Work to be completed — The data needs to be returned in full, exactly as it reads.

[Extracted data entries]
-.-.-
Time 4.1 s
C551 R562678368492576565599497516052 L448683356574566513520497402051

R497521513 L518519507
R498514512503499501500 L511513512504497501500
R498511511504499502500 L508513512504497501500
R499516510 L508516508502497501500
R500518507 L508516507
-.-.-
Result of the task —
Time 4.1 s
C551 R562678368492576565599497516052 L448683356574566513520497402051

R497521513 L518519507
R498514512503499501500 L511513512504497501500
R498511511504499502500 L508513512504497501500
R499516510 L508516508502497501500
R500518507 L508516507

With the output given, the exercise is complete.